Rok 2017 dla branży to głównie działania pozalegislacyjne. Można było zaobserwować intensywne działania w sektorze ubezpieczeń medycznych, ale też początki rozwoju ochrony przed cyberatakami. Rok 2018 to rozwój oferty ubezpieczeń spersonalizowanych – prognozuje Michał Kwasek z ANG Spółdzielni.
Zdaniem eksperta, możliwe opóźnienie wejścia w życie regulacji dotyczących dystrybucji ubezpieczeń byłoby dobre dla branży, ponieważ niektóre firmy zupełnie się nie przejmują zmianami, jakie wprowadzą nowe przepisy ustawy. – Najważniejszą nadchodzącą zmianą jest konieczność badania potrzeb klienta, coś niby oczywistego, co większość praktyków tego rynku robi od zawsze. I właśnie dlatego te nowe przepisy ci praktycy bagatelizują. W ich podejściu do klienta zmieni się faktycznie niewiele. Dużo zmieni się jednak w dokumentowaniu i ewentualnym udowodnieniu tego, co faktycznie powiedziało się klientowi. Co ważne, razy mogą przyjść nie od strony najbardziej oczywistej, czyli z KNF czy UOKiK, w tej rozgrywce mogą je wymierzać kancelarie odszkodowawcze.
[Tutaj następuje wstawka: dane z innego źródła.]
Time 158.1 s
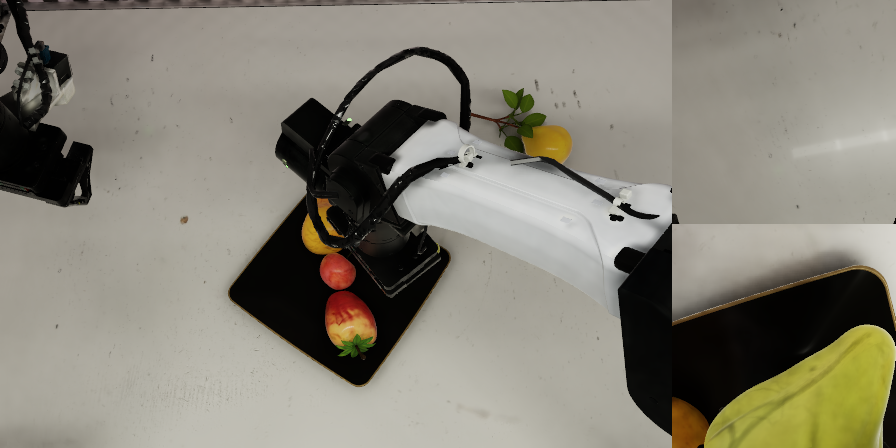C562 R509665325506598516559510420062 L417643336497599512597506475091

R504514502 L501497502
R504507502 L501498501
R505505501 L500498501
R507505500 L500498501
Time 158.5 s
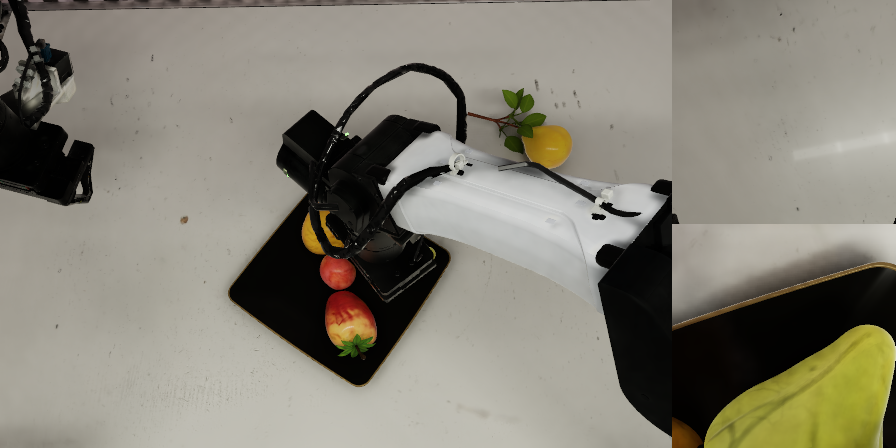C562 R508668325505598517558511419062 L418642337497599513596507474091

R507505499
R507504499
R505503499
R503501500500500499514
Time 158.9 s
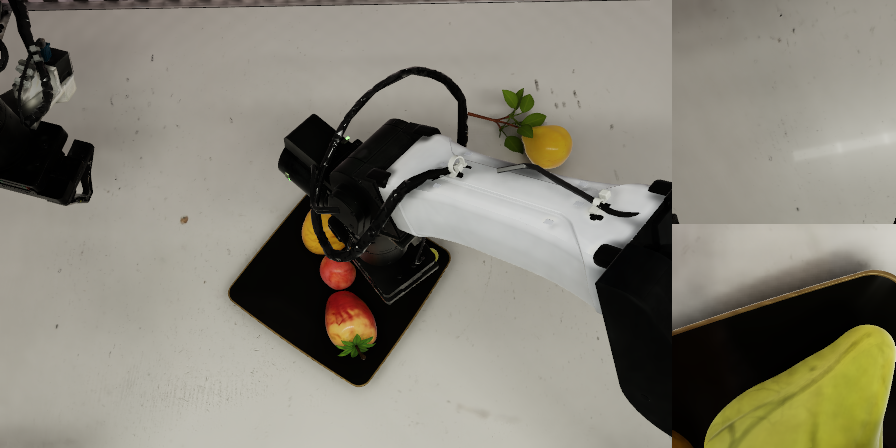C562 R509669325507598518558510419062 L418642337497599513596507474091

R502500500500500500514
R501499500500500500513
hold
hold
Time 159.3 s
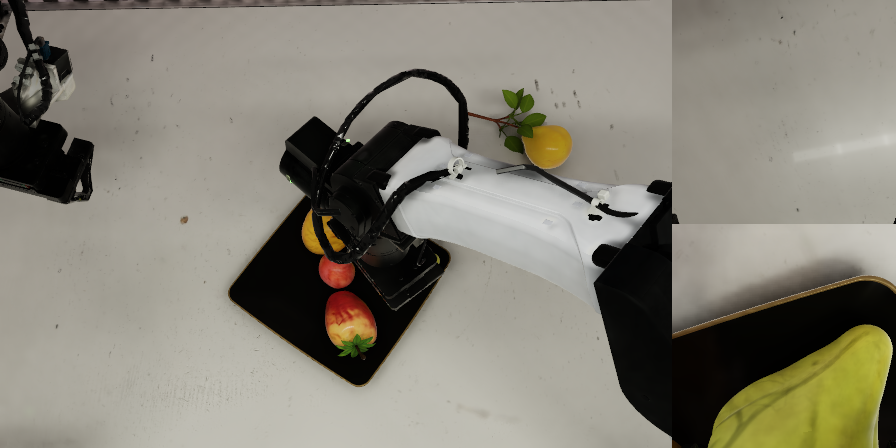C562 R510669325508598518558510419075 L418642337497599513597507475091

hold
Warto zatem zadbać o odpowiednią infrastrukturę i procedury zabezpieczające przed takimi sporami. Na rynku ubezpieczeniowym widoczna również będzie konsolidacja, jako nieunikniona konsekwencja nadchodzących zmian – mówi Michał Kwasek.
Ekspert ANG Spółdzielnia zauważa, że w przyszłym roku powinny być istotne jeszcze trzy trendy:
- wzrost znaczenia prywatnych polis zdrowotnych: obecnie w dominujący sposób potrzebę tę zaspakajają prywatne poradnie medyczne, jednak może ulec to zachwianiu. Jak wyjaśnia Michał Kwasek: – Zbyt duży sukces skutkuje obserwowanym spadkiem jakości, w efekcie którego klienci mogą zechcieć migrować w produkty oferowane przez towarzystwa ubezpieczeniowe, które dają zdecydowanie szerszą ofertę placówek, a tym samym dostępność, co przecież w tym produkcie jest najważniejsze. Zmiana biegu rzeki klientów w sektorze ubezpieczeń zdrowotnych może być jednym z ważniejszych wydarzeń 2018 r.
- rozwój oferty produktowej chroniącej klientów przed konsekwencjami cyberataków: obecnie popyt, a więc i podaż tych produktów jest niewielka, ale rok 2017 to zauważalny wzrost liczby cyberataków, dlatego kolejny rok może przynieść istotną zmianę w tym segmencie rynku
- większe zainteresowanie ofertami na niszowe ryzyka i personalizowanie ofert: podwyższają się wymagania legislacyjne, a marża na dotychczasowe produkty maleje, można natomiast zauważyć większą świadomość klientów odnośnie ryzyk, a co za tym idzie wzrastają ich wymagania. Ponadto dostępne są coraz liczniejsze rozwiązania technologiczne, które umożliwiają precyzyjną analizę potrzeb. – To wszystko skutkować będzie koniecznością istotnej zmiany w percepcji, otwartości na nowości i apetycie na nowe ryzyka po stronie ubezpieczycieli. W 2018 r. obserwować będziemy zatem drugą młodość porównywarek ubezpieczeniowych, indywidualnych bądź dedykowanych wąskim grupom odbiorców ofert i wreszcie przecierających pierwsze szlaki projektów insurtechowych – prognozuje ekspert ANG Spółdzielni.